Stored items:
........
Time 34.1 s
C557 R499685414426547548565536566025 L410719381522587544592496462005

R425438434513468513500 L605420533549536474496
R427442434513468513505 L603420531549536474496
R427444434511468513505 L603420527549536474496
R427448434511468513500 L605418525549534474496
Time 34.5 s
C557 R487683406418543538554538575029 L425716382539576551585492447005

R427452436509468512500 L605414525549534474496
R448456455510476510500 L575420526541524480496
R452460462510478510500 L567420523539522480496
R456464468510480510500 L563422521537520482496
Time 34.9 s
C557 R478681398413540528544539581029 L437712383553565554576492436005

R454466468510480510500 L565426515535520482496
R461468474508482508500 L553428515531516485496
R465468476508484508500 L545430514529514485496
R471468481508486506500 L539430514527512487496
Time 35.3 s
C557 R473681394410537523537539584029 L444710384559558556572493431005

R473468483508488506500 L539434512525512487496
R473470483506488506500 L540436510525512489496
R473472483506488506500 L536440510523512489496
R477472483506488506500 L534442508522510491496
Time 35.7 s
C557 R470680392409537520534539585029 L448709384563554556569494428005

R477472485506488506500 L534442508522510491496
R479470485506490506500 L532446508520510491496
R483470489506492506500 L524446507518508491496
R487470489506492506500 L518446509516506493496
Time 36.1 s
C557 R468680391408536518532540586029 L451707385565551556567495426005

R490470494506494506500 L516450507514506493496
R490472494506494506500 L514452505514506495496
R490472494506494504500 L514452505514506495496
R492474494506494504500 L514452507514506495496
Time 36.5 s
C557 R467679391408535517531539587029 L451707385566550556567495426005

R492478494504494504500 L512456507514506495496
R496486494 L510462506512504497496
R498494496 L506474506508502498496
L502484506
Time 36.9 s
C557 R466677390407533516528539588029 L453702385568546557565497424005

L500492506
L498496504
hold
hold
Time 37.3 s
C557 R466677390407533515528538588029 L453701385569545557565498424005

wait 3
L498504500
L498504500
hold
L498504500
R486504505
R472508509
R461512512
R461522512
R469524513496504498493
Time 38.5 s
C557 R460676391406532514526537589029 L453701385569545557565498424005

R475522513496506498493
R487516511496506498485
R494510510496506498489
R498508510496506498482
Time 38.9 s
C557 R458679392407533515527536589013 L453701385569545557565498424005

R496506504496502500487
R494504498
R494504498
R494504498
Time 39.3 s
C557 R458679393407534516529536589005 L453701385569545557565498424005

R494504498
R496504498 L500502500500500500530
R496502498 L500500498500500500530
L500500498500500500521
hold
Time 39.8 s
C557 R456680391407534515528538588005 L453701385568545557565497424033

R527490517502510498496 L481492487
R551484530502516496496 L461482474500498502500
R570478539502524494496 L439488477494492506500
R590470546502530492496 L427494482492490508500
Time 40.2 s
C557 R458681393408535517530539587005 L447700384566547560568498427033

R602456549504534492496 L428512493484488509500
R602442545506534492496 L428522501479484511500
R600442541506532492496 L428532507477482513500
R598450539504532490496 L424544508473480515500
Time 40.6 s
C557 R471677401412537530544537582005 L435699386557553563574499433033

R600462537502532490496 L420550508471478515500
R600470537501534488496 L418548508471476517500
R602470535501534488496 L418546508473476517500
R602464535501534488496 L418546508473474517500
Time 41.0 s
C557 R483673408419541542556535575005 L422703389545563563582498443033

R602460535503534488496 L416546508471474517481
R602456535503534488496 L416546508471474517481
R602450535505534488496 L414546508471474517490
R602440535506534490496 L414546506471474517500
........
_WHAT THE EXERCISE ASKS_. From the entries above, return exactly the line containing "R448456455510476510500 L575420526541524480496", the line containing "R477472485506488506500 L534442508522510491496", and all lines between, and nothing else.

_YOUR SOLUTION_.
R448456455510476510500 L575420526541524480496
R452460462510478510500 L567420523539522480496
R456464468510480510500 L563422521537520482496
Time 34.9 s
C557 R478681398413540528544539581029 L437712383553565554576492436005

R454466468510480510500 L565426515535520482496
R461468474508482508500 L553428515531516485496
R465468476508484508500 L545430514529514485496
R471468481508486506500 L539430514527512487496
Time 35.3 s
C557 R473681394410537523537539584029 L444710384559558556572493431005

R473468483508488506500 L539434512525512487496
R473470483506488506500 L540436510525512489496
R473472483506488506500 L536440510523512489496
R477472483506488506500 L534442508522510491496
Time 35.7 s
C557 R470680392409537520534539585029 L448709384563554556569494428005

R477472485506488506500 L534442508522510491496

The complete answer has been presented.